OAK's spelling checker is smarter than most. It correctly ignores e-mail addresses and URLs. It's also smart about ordinal numbers (like 1st, 2nd, and 25th). It can even correct comma placement in numbers like 6,5536 and tell you to add an extra
zero at the end of dollar amounts like $6.5.

Another nice touch is that if you're in OAK's suggestion window and begin typing a correction, OAK dynamically improves its suggestions with each letter you type. Often, it comes up with the right correction before you've finished typing, in which case you can just type return to accept it.
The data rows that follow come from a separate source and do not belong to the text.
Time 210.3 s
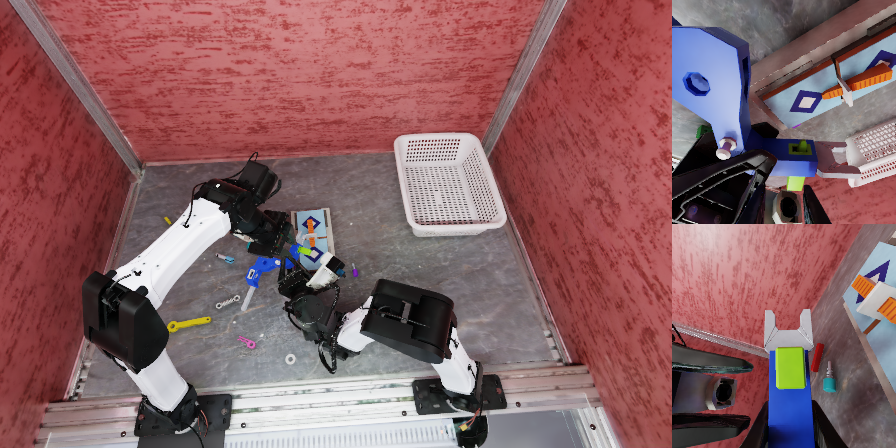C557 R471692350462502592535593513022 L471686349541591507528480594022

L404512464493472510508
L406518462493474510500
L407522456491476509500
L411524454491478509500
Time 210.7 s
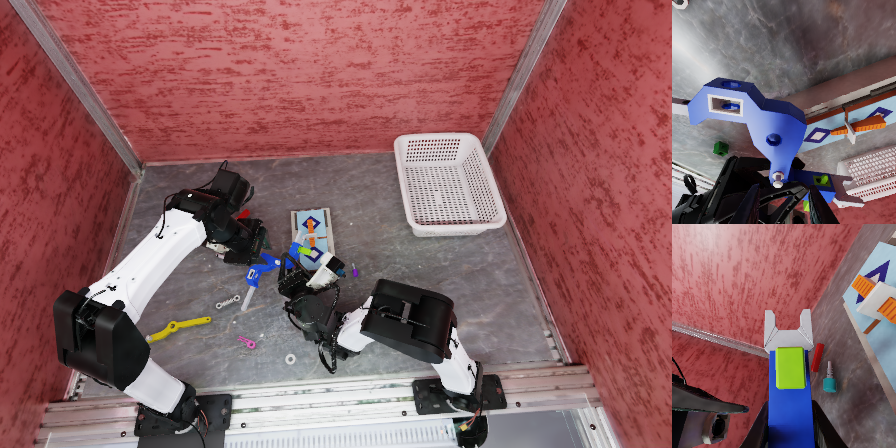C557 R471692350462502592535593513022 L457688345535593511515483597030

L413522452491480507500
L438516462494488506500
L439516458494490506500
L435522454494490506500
At first, OAK is a bit confusing because it offers so many seemingly unrelated tools. In addition, the real-time and batch spell-checkers do not work like any you're accustomed to (after getting used to them, you'll find them an improvement, I think). Fortunately, OAK comes with a fantastic manual that explains all the program's functions--both in a series of tutorials and in reference form. The manual is personal and humorous; I actually enjoyed reading it.

Online Army Knife vs. Spell Catcher

Although they serve similar purposes, Online Army Knife and Casady & Greene's Spell Catcher are very different products. OAK is an application, so it does not cause extension conflicts. It uses about 1 MB of memory when open, which is more than Spell Catcher, but uses very little when the application is not open. A small control panel called Mission Control intercepts the keyboard commands that activate OAK's spell-checking. (You can also copy text to the clipboard and spell-check it from within OAK's menus.) In contrast, SpellCatcher adds a special menu to each application's menubar.
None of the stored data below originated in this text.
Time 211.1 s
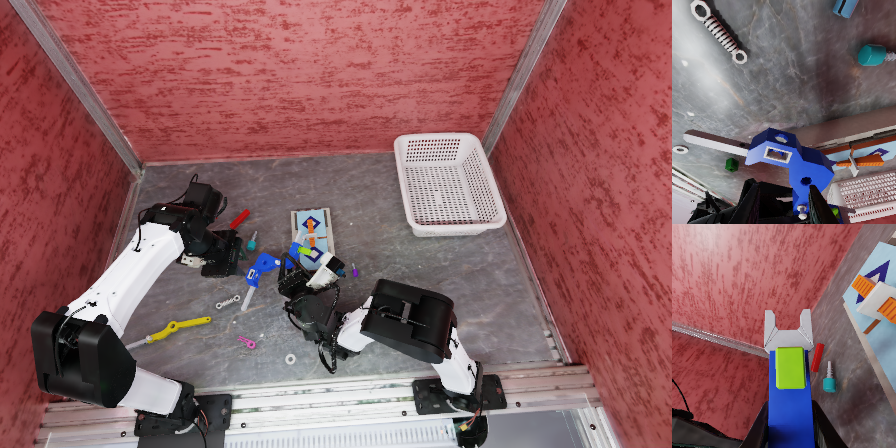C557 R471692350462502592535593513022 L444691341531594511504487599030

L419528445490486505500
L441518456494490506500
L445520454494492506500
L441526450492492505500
Spell Catcher generally makes better suggestions than OAK, but, so long as you're a decent speller, OAK's increased speed more than makes up for this.
The main advantage Spell Catcher has over OAK is that it is better at maintaining formatting and styles of a document. Although OAK usually works flawlessly, it occasionally messes up style and ruler settings. Unlike Spell Catcher, it lacks compatibility module files, and cannot make its changes using an application's find/replace command; instead it always uses the clipboard. This is somewhat less reliable in heavily styled documents and means that you cannot always spell-check whole documents that contain graphics. (Instead you must check the document in pieces that do not include graphics.) Finally, I found Spell Catcher's text-manipulation tools more useful than OAK's assorted utilities, though this is certainly a matter of personal preference.

Overall, OAK is the best Macintosh spell-checker available. It is amazingly fast, works in every application, and offers an innovative batch spell-checker, against which all others seem inefficient and downright backward. I recommend OAK to all Macintosh users.